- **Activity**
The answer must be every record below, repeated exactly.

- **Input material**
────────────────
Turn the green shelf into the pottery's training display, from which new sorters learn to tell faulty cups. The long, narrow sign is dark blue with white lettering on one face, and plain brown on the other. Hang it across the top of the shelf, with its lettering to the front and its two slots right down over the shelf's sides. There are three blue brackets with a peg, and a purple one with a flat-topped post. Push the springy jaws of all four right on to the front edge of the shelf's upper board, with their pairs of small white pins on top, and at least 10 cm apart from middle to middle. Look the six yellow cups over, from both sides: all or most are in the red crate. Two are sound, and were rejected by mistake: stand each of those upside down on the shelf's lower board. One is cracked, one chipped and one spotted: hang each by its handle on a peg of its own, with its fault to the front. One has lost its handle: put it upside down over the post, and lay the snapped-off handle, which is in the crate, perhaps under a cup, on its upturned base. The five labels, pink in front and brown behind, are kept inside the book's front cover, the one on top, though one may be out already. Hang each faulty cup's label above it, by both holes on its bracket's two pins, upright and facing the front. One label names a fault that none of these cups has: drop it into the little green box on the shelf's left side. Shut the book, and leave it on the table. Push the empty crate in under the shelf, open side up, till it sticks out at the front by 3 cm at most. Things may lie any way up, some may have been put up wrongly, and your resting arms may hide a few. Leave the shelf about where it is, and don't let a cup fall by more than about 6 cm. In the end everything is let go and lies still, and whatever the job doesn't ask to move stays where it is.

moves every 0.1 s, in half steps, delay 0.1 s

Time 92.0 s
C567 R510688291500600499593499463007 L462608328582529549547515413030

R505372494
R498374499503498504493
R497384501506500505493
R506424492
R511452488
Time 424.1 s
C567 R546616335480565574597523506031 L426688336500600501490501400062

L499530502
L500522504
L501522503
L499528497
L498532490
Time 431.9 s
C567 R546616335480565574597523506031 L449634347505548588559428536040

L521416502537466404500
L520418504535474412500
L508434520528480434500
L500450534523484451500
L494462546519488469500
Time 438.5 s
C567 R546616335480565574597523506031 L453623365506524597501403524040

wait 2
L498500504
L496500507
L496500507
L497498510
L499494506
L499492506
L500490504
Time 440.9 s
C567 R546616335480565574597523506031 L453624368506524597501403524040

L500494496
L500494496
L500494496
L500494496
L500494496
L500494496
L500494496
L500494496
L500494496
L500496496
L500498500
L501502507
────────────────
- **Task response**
Turn the green shelf into the pottery's training display, from which new sorters learn to tell faulty cups. The long, narrow sign is dark blue with white lettering on one face, and plain brown on the other. Hang it across the top of the shelf, with its lettering to the front and its two slots right down over the shelf's sides. There are three blue brackets with a peg, and a purple one with a flat-topped post. Push the springy jaws of all four right on to the front edge of the shelf's upper board, with their pairs of small white pins on top, and at least 10 cm apart from middle to middle. Look the six yellow cups over, from both sides: all or most are in the red crate. Two are sound, and were rejected by mistake: stand each of those upside down on the shelf's lower board. One is cracked, one chipped and one spotted: hang each by its handle on a peg of its own, with its fault to the front. One has lost its handle: put it upside down over the post, and lay the snapped-off handle, which is in the crate, perhaps under a cup, on its upturned base. The five labels, pink in front and brown behind, are kept inside the book's front cover, the one on top, though one may be out already. Hang each faulty cup's label above it, by both holes on its bracket's two pins, upright and facing the front. One label names a fault that none of these cups has: drop it into the little green box on the shelf's left side. Shut the book, and leave it on the table. Push the empty crate in under the shelf, open side up, till it sticks out at the front by 3 cm at most. Things may lie any way up, some may have been put up wrongly, and your resting arms may hide a few. Leave the shelf about where it is, and don't let a cup fall by more than about 6 cm. In the end everything is let go and lies still, and whatever the job doesn't ask to move stays where it is.

moves every 0.1 s, in half steps, delay 0.1 s

Time 92.0 s
C567 R510688291500600499593499463007 L462608328582529549547515413030

R505372494
R498374499503498504493
R497384501506500505493
R506424492
R511452488
Time 424.1 s
C567 R546616335480565574597523506031 L426688336500600501490501400062

L499530502
L500522504
L501522503
L499528497
L498532490
Time 431.9 s
C567 R546616335480565574597523506031 L449634347505548588559428536040

L521416502537466404500
L520418504535474412500
L508434520528480434500
L500450534523484451500
L494462546519488469500
Time 438.5 s
C567 R546616335480565574597523506031 L453623365506524597501403524040

wait 2
L498500504
L496500507
L496500507
L497498510
L499494506
L499492506
L500490504
Time 440.9 s
C567 R546616335480565574597523506031 L453624368506524597501403524040

L500494496
L500494496
L500494496
L500494496
L500494496
L500494496
L500494496
L500494496
L500494496
L500496496
L500498500
L501502507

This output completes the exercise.